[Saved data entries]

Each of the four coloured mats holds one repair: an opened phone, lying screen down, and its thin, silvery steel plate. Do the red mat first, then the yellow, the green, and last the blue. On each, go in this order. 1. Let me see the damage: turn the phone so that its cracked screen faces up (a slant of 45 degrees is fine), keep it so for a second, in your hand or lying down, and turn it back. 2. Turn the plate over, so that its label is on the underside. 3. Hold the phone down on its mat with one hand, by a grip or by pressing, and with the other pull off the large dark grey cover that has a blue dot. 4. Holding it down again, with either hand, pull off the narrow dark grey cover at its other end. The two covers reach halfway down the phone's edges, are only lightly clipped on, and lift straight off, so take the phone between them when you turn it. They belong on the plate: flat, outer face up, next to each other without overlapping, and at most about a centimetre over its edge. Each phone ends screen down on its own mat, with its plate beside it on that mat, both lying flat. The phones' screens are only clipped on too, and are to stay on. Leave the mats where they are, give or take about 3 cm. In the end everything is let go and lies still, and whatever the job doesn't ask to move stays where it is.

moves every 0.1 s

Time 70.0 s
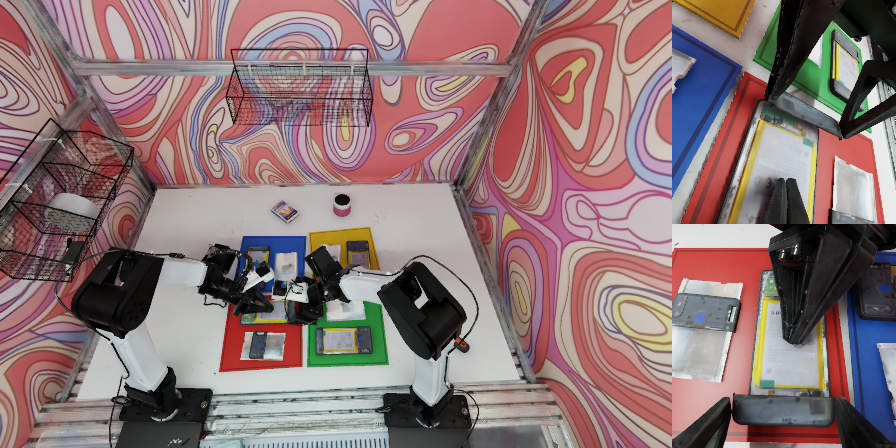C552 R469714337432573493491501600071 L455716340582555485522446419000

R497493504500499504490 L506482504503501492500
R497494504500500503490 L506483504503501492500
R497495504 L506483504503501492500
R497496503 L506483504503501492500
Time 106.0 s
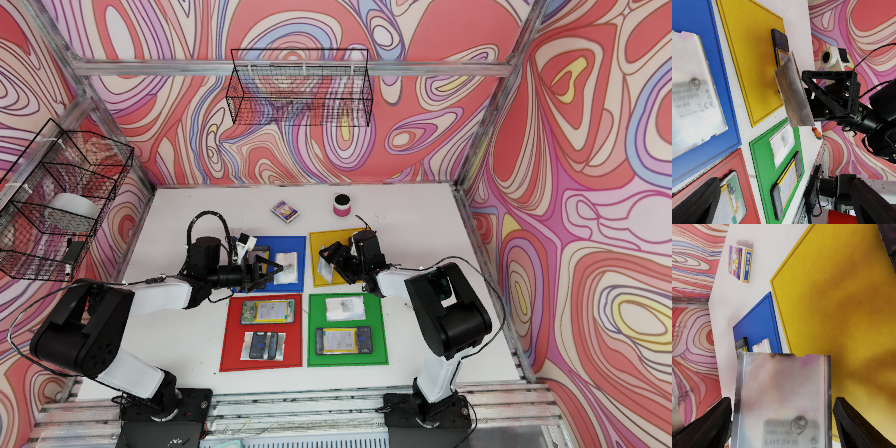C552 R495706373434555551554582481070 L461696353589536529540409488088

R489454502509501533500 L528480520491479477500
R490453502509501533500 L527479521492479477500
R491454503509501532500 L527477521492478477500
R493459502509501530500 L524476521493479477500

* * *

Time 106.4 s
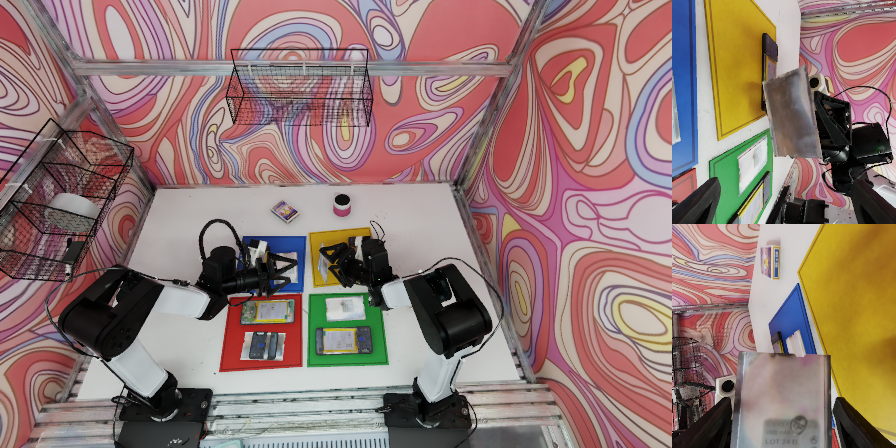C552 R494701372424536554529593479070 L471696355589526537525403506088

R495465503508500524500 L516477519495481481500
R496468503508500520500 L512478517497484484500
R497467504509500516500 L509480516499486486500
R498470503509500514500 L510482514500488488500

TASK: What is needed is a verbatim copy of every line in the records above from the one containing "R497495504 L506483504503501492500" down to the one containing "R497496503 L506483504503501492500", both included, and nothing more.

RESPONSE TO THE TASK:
R497495504 L506483504503501492500
R497496503 L506483504503501492500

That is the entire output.